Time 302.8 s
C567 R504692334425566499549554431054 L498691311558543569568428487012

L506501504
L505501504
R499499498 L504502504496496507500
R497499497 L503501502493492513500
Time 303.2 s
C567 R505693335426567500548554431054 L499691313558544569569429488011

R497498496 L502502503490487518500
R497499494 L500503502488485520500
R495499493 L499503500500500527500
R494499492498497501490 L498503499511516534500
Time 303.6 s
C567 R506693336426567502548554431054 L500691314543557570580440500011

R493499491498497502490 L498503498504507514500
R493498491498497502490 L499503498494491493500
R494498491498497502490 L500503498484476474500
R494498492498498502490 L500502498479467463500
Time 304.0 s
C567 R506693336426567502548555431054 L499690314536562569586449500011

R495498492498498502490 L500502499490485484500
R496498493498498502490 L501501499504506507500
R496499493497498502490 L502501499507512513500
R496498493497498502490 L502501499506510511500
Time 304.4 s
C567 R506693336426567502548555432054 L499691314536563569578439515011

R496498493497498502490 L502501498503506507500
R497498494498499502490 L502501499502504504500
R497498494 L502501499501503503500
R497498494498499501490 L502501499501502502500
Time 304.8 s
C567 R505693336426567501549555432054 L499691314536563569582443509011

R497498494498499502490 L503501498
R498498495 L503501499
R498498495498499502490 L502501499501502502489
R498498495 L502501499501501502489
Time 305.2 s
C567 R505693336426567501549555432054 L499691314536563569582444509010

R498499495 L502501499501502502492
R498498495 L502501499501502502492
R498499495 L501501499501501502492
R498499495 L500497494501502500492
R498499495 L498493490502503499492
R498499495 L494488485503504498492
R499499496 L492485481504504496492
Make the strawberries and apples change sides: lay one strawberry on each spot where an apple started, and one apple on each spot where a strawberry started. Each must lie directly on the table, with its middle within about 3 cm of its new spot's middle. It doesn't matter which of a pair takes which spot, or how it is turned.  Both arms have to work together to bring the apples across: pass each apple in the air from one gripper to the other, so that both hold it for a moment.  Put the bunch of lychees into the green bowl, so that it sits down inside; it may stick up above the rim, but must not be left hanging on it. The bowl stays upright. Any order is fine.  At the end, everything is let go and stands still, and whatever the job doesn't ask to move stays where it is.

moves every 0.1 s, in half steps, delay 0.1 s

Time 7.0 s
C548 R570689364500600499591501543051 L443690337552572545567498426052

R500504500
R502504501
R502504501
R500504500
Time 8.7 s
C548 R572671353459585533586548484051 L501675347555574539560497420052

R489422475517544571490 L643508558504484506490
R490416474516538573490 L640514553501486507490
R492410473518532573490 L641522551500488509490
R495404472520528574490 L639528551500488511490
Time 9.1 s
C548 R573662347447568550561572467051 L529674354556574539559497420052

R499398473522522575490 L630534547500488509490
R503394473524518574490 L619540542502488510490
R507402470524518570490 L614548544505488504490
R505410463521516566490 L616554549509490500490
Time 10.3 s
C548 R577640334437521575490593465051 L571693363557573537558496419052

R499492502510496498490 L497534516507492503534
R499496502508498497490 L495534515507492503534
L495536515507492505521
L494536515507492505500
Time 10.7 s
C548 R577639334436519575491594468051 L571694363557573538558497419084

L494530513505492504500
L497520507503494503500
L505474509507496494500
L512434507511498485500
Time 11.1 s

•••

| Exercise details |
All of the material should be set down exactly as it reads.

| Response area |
Time 302.8 s
C567 R504692334425566499549554431054 L498691311558543569568428487012

L506501504
L505501504
R499499498 L504502504496496507500
R497499497 L503501502493492513500
Time 303.2 s
C567 R505693335426567500548554431054 L499691313558544569569429488011

R497498496 L502502503490487518500
R497499494 L500503502488485520500
R495499493 L499503500500500527500
R494499492498497501490 L498503499511516534500
Time 303.6 s
C567 R506693336426567502548554431054 L500691314543557570580440500011

R493499491498497502490 L498503498504507514500
R493498491498497502490 L499503498494491493500
R494498491498497502490 L500503498484476474500
R494498492498498502490 L500502498479467463500
Time 304.0 s
C567 R506693336426567502548555431054 L499690314536562569586449500011

R495498492498498502490 L500502499490485484500
R496498493498498502490 L501501499504506507500
R496499493497498502490 L502501499507512513500
R496498493497498502490 L502501499506510511500
Time 304.4 s
C567 R506693336426567502548555432054 L499691314536563569578439515011

R496498493497498502490 L502501498503506507500
R497498494498499502490 L502501499502504504500
R497498494 L502501499501503503500
R497498494498499501490 L502501499501502502500
Time 304.8 s
C567 R505693336426567501549555432054 L499691314536563569582443509011

R497498494498499502490 L503501498
R498498495 L503501499
R498498495498499502490 L502501499501502502489
R498498495 L502501499501501502489
Time 305.2 s
C567 R505693336426567501549555432054 L499691314536563569582444509010

R498499495 L502501499501502502492
R498498495 L502501499501502502492
R498499495 L501501499501501502492
R498499495 L500497494501502500492
R498499495 L498493490502503499492
R498499495 L494488485503504498492
R499499496 L492485481504504496492
Make the strawberries and apples change sides: lay one strawberry on each spot where an apple started, and one apple on each spot where a strawberry started. Each must lie directly on the table, with its middle within about 3 cm of its new spot's middle. It doesn't matter which of a pair takes which spot, or how it is turned.  Both arms have to work together to bring the apples across: pass each apple in the air from one gripper to the other, so that both hold it for a moment.  Put the bunch of lychees into the green bowl, so that it sits down inside; it may stick up above the rim, but must not be left hanging on it. The bowl stays upright. Any order is fine.  At the end, everything is let go and stands still, and whatever the job doesn't ask to move stays where it is.

moves every 0.1 s, in half steps, delay 0.1 s

Time 7.0 s
C548 R570689364500600499591501543051 L443690337552572545567498426052

R500504500
R502504501
R502504501
R500504500
Time 8.7 s
C548 R572671353459585533586548484051 L501675347555574539560497420052

R489422475517544571490 L643508558504484506490
R490416474516538573490 L640514553501486507490
R492410473518532573490 L641522551500488509490
R495404472520528574490 L639528551500488511490
Time 9.1 s
C548 R573662347447568550561572467051 L529674354556574539559497420052

R499398473522522575490 L630534547500488509490
R503394473524518574490 L619540542502488510490
R507402470524518570490 L614548544505488504490
R505410463521516566490 L616554549509490500490
Time 10.3 s
C548 R577640334437521575490593465051 L571693363557573537558496419052

R499492502510496498490 L497534516507492503534
R499496502508498497490 L495534515507492503534
L495536515507492505521
L494536515507492505500
Time 10.7 s
C548 R577639334436519575491594468051 L571694363557573538558497419084

L494530513505492504500
L497520507503494503500
L505474509507496494500
L512434507511498485500
Time 11.1 s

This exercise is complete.